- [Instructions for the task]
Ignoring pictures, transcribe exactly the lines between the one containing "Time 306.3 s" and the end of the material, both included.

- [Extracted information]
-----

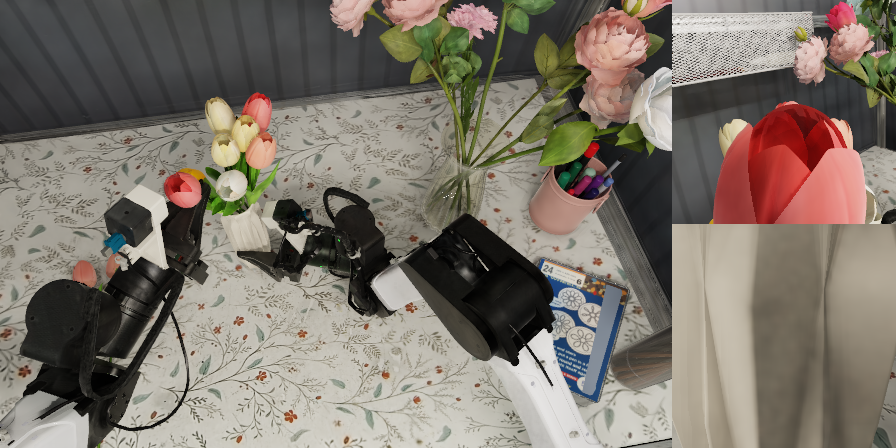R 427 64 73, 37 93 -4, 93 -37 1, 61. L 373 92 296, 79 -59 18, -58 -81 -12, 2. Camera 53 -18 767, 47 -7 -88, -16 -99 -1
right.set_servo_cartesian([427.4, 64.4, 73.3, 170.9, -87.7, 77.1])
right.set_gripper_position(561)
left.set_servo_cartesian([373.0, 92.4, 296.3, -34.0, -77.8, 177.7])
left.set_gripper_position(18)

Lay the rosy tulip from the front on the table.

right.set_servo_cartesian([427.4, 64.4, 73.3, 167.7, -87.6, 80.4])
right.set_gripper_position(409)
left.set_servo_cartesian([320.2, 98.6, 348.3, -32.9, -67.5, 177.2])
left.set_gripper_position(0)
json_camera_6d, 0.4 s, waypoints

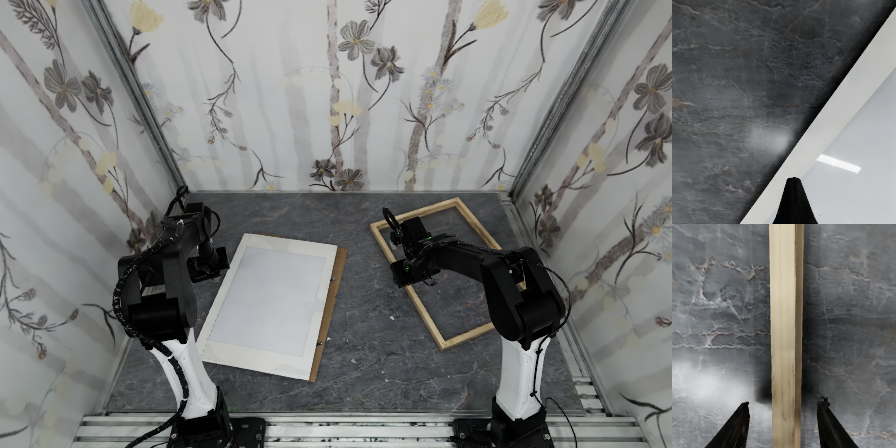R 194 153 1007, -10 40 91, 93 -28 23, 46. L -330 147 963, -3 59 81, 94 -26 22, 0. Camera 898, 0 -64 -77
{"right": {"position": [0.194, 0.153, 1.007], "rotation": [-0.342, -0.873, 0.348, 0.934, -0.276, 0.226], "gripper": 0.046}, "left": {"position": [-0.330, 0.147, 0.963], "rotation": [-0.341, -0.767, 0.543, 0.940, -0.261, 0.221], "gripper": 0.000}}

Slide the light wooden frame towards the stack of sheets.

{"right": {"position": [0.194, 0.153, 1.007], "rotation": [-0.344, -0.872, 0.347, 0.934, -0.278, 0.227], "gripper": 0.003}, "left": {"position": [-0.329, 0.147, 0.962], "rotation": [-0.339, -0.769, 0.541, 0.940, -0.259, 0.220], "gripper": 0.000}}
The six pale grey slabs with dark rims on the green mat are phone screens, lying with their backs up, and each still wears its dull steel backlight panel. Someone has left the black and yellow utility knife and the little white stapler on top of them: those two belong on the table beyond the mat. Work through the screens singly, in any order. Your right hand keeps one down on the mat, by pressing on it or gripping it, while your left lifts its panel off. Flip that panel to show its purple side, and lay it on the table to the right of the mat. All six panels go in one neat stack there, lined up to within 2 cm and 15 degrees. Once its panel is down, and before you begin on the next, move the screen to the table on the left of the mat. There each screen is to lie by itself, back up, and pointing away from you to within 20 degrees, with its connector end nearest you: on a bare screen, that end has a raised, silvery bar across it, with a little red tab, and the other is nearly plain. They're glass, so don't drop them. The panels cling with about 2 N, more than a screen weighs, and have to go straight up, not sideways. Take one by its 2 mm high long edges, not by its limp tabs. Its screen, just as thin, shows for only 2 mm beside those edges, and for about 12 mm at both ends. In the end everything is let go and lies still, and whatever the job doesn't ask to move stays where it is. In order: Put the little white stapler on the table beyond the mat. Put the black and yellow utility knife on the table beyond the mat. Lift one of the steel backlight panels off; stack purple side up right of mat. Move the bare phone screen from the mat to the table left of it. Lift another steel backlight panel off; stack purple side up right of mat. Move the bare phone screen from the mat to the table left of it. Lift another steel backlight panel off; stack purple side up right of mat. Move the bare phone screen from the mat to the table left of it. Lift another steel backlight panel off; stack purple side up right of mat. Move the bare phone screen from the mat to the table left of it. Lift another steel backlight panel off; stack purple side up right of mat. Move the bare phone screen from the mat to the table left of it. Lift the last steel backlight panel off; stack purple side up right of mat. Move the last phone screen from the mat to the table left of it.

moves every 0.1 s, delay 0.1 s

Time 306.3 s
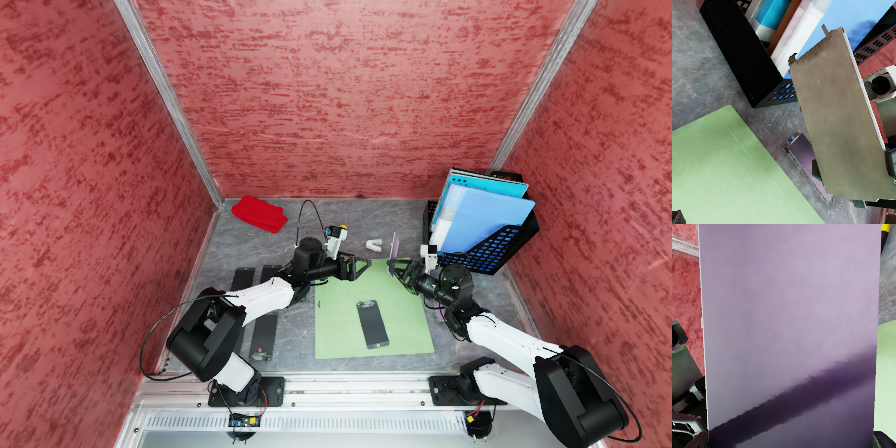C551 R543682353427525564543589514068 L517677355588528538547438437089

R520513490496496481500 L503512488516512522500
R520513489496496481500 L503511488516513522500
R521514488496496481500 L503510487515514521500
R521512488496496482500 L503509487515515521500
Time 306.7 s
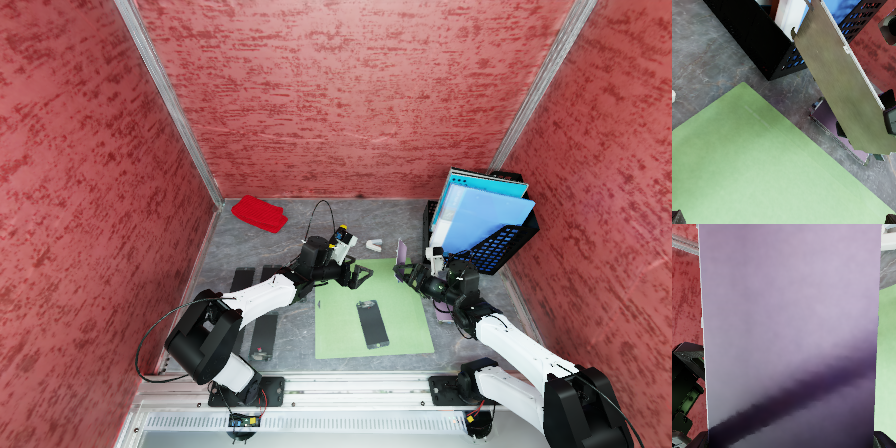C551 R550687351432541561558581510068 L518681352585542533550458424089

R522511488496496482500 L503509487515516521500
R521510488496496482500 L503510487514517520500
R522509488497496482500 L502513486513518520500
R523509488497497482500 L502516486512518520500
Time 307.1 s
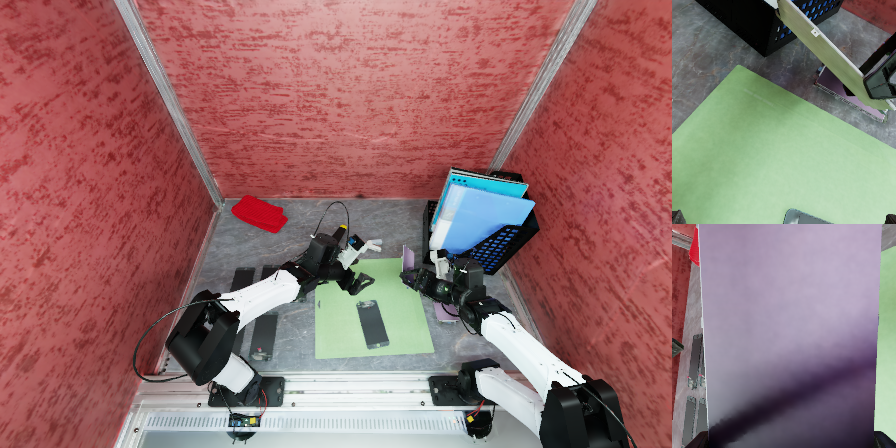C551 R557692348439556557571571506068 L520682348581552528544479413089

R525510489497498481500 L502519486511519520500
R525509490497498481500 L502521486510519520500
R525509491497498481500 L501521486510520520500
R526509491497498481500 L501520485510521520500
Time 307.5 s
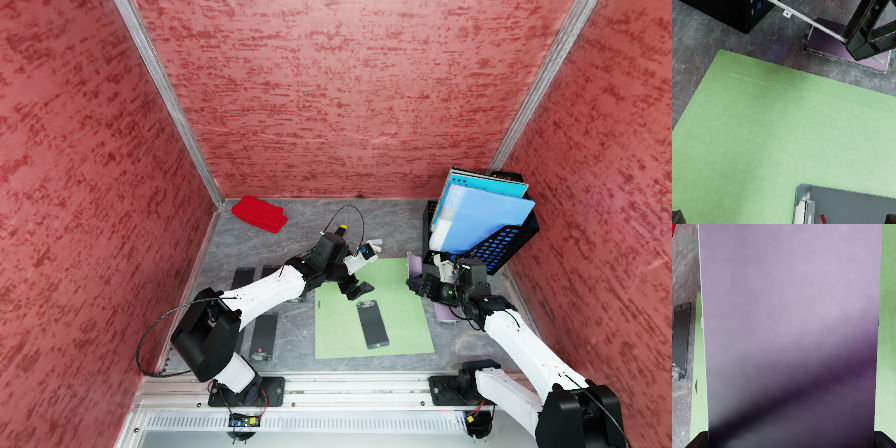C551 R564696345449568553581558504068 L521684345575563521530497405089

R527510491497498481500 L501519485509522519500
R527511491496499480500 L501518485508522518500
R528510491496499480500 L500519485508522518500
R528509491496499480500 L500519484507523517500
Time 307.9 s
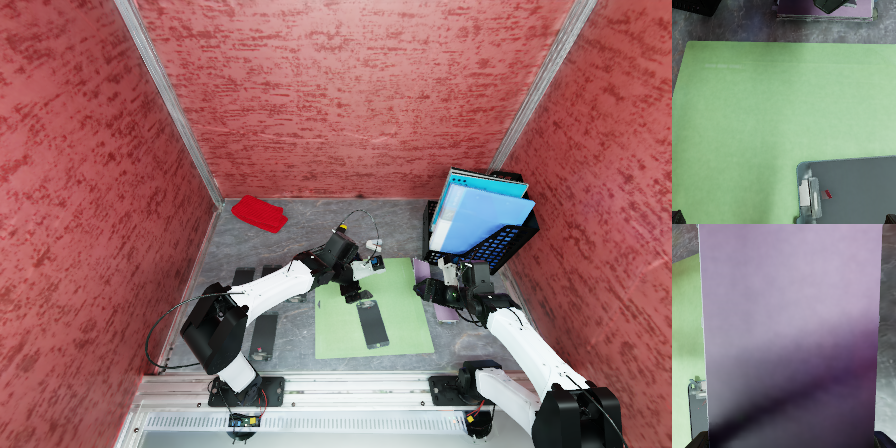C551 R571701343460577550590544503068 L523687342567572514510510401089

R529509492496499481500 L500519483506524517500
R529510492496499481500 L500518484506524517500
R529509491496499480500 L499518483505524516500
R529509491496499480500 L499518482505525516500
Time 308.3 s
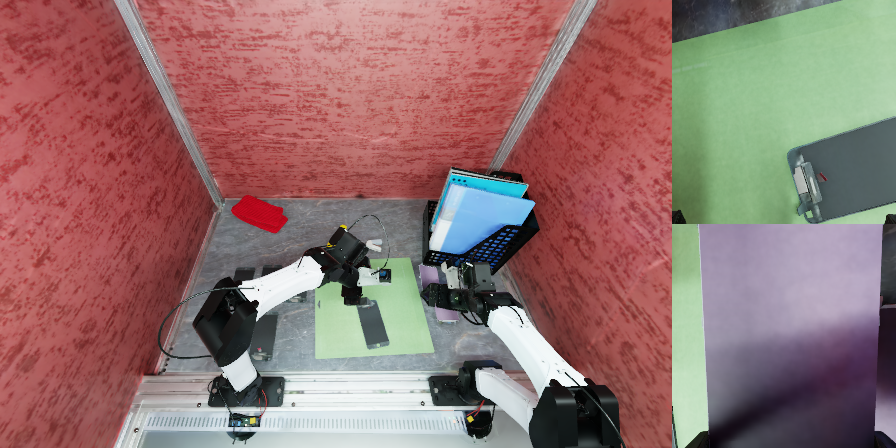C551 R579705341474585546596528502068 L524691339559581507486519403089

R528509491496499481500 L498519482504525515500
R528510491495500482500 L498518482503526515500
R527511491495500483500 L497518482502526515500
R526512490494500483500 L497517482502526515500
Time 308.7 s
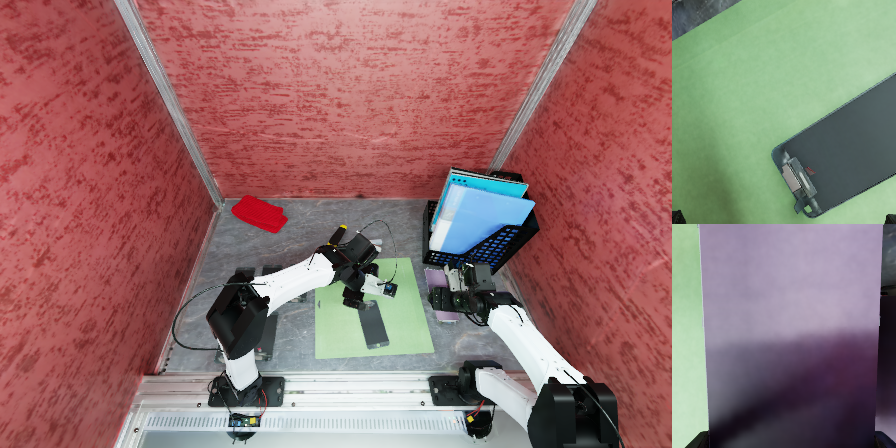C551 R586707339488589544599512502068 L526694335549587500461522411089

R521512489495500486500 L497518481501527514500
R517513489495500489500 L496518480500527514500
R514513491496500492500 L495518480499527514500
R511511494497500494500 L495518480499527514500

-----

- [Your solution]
Time 306.3 s
C551 R543682353427525564543589514068 L517677355588528538547438437089

R520513490496496481500 L503512488516512522500
R520513489496496481500 L503511488516513522500
R521514488496496481500 L503510487515514521500
R521512488496496482500 L503509487515515521500
Time 306.7 s
C551 R550687351432541561558581510068 L518681352585542533550458424089

R522511488496496482500 L503509487515516521500
R521510488496496482500 L503510487514517520500
R522509488497496482500 L502513486513518520500
R523509488497497482500 L502516486512518520500
Time 307.1 s
C551 R557692348439556557571571506068 L520682348581552528544479413089

R525510489497498481500 L502519486511519520500
R525509490497498481500 L502521486510519520500
R525509491497498481500 L501521486510520520500
R526509491497498481500 L501520485510521520500
Time 307.5 s
C551 R564696345449568553581558504068 L521684345575563521530497405089

R527510491497498481500 L501519485509522519500
R527511491496499480500 L501518485508522518500
R528510491496499480500 L500519485508522518500
R528509491496499480500 L500519484507523517500
Time 307.9 s
C551 R571701343460577550590544503068 L523687342567572514510510401089

R529509492496499481500 L500519483506524517500
R529510492496499481500 L500518484506524517500
R529509491496499480500 L499518483505524516500
R529509491496499480500 L499518482505525516500
Time 308.3 s
C551 R579705341474585546596528502068 L524691339559581507486519403089

R528509491496499481500 L498519482504525515500
R528510491495500482500 L498518482503526515500
R527511491495500483500 L497518482502526515500
R526512490494500483500 L497517482502526515500
Time 308.7 s
C551 R586707339488589544599512502068 L526694335549587500461522411089

R521512489495500486500 L497518481501527514500
R517513489495500489500 L496518480500527514500
R514513491496500492500 L495518480499527514500
R511511494497500494500 L495518480499527514500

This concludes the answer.